AI Agent
Google's White Paper (2024-09).
o1 Pro.icon
1. agent overview
What is an agent?
A mechanism that allows interaction with external tools and external data that cannot be obtained with a stand-alone large-scale language model (LLM).
The model will be able to autonomously take in information, plan (reasoning), and act (e.g., API calls) using tools and other resources to achieve the user's goals.
Difference between agents and models
Simple model: infers and answers the user's question only once, based on the knowledge in the training data. No standard access to external APIs or data.
Agents: access to external data and use of external tools to solve problems with multi-turn (multi-turn) context management and execution plans.
2. agent core configuration (cognitive architecture)
He explains that there are three major components to an agent.
Model (language model)
Language models (LLMs) at the core of inference; "how to use which tools" and "answers to user questions" using inference frameworks such as ReAct, Chain-of-Thought, and Tree-of-Thoughts.
Tools
It is responsible for access to external systems and API calls that cannot be made by the model alone.
For example, "Weather API", "Database Update API", "Google Flights API", "Google Search API", etc.
[The orchestration layer
A mechanism that controls what is finally executed and in what order and how it is responded to, while receiving the output of the model and the results from the tool.
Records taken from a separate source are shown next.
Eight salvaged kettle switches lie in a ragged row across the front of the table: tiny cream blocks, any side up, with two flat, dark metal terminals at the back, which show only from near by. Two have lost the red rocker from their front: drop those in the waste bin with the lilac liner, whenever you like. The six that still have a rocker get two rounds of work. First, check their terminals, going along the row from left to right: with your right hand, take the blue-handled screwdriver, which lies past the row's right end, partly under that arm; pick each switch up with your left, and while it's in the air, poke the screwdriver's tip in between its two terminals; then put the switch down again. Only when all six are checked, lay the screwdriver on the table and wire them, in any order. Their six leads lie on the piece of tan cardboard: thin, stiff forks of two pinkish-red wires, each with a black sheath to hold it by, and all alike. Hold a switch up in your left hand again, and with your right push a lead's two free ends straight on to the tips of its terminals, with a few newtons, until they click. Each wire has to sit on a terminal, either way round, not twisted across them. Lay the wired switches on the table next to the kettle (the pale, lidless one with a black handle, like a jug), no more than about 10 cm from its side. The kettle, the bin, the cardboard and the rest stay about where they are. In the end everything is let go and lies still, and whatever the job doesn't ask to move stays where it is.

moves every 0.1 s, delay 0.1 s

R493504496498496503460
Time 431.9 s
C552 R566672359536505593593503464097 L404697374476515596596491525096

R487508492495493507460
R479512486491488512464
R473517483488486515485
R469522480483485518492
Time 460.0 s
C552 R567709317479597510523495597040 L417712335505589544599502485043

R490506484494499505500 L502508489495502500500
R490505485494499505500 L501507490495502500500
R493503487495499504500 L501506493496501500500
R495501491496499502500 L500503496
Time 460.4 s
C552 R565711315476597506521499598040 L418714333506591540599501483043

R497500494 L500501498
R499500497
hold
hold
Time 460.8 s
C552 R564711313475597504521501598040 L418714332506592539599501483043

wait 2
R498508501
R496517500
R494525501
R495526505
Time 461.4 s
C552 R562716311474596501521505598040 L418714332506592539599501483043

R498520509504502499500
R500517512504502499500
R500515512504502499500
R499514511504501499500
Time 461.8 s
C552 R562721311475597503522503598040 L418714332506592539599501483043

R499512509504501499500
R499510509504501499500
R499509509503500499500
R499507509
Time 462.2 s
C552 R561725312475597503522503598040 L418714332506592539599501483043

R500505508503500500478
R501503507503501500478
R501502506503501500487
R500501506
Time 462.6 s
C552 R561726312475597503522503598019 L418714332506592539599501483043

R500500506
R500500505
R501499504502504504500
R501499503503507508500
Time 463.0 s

Here, the loop of "thinking → action → observation" is repeated many times to achieve the user's goal.
3. concrete reasoning and implementation flow
Methods are introduced that allow agents to put their "thoughts" into writing (reasoning by explicitly indicating the thought process) and methods that further strengthen the intermediate steps leading to the solution.
The example of the ReAct framework explains in detail the flow of generating the final response by repeating the "Thought (thinking) → Action (tool execution) → Observation (result confirmation)" process.
Methods for handling external tools
Extensions
Vertex AI provides a mechanism, a standardized interface for agents to directly call and interact with external APIs. By teaching API arguments (parameters) and usage examples to agents, they can spontaneously determine and execute the most appropriate API call.
The design is such that only "function names and arguments to be called" are proposed on the agent side, and the actual API calls are made on the application (client) side.
Useful for authentication, security, batch execution, and cases where the front end intervenes first.
As an example, the agent calls the function "display_cities" and returns the parameters in JSON format. The flow is then described in which the client side makes API calls and performs additional processing.
Data Stores
The RAG (Retrieval Augmented Generation)-like design utilizes a vector database to search and reference external documents as required by the user's query.
Incorporate the latest information and documents that are not in the model's training data to increase the accuracy and freshness of responses.
---
This page is auto-translated from /nishio/AIエージェント using DeepL. If you looks something interesting but the auto-translated English is not good enough to understand it, feel free to let me know at @nishio_en. I'm very happy to spread my thought to non-Japanese readers.